PTMScan^®プロテオミクス技術のビデオチュートリアル

PTMScan^®技術 – 翻訳後修飾 (PTM) の変化を同定、定量するためのプロテオミクス手法

Jeffrey C. Silva, Charles L. Farnsworth, Xiaoying Jia, Matthew P. Stokes, Albrecht Moritz, Ailan Guo, Roberto D. Polakiewicz, Michael J. Comb, Site Discovery Group and PhosphoScan Services Group, Cell Signaling Technology, Inc.
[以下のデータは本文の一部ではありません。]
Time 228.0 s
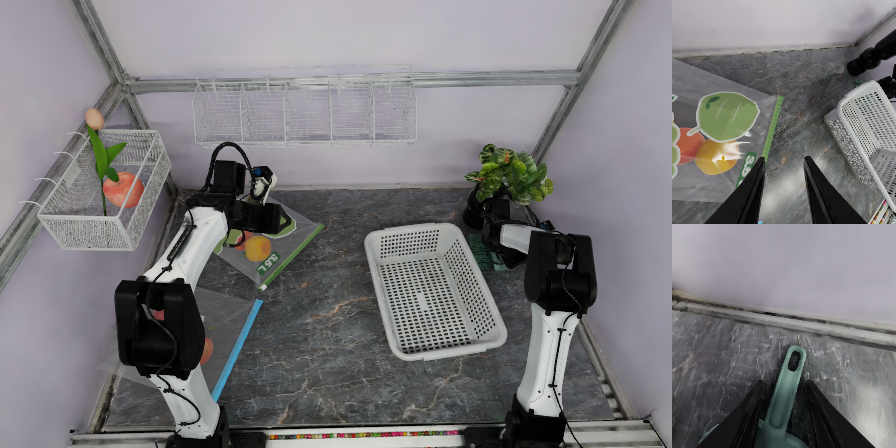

Cell Signaling Technology (CST) のPTMScan^®技術では、抗体ベースのペプチド濃縮の独自の方法論と、液体クロマトグラフィー質量分析 (LC-MS/MS) を組み合わせることで、リン酸化 (PhosphoScan^®)、ユビキチン化 (UbiScan^®)、アセチル化 (AcetylScan^®) のような翻訳後修飾 (PTM) の定量的プロファイルをおこないます。

PTMScan^®技術では、CST™のモチーフ抗体を用いて、酵素消化した細胞抽出物中から、特定の翻訳後修飾を受けたペプチドを分離します。このイムノアフィニティ精製技術とLC-MS/MSを併用することで、修飾ペプチドの存在量の変化を同定・定量します。モチーフ抗体は、リン酸化 (チロシン、セリン、スレオニン) ペプチド、アセチル化ペプチド、ユビキチンタグ付きペプチドと特異的に結合し、細胞のリン酸化、アセチル化、ユビキチン化状態の定量的プロファイルを可能にします。

MAPK、mTOR、PI3K/Akt経路は重要なシグナル伝達経路で、発がん性の受容体型チロシンキナーゼ (RTK) の下流で活性化されます。これらの経路はすべてAkt、RSK、p70 S6などといったAGCキナーゼファミリーを活性化します。これらの基質タンパク質は、RxRxxS/Tモチーフ上にリン酸化を受けます。

CSTの研究者が著した最近のリン酸化プロテオミクス研究 (Sci. Signal. (2010) 24;3(136):ra64) によると、300を超えるAGCファミリーキナーゼの基質候補分子が、3種の細胞株で同定され、それぞれEGFR、c-Met、またはPDGFRによって駆動されていました。この実験的なアプローチでは、RxRxxS/Tモチーフ抗体を親和性試薬として用いるPhosphoScan^®技術を利用して、Akt、RSK、p70 S6キナーゼのリン酸化基質を選択的に免疫沈降しました。標的となったがんの治療薬をPI3K、mTOR、MEKに特異的な阻害剤とともに用いることで、これらのRTKの下流におけるシグナル伝達ネットワークのマッピングが可能になりました。基質には、足場、タンパク質安定性、代謝、輸送、運動など多様な細胞機能に関与するタンパク質が含まれました。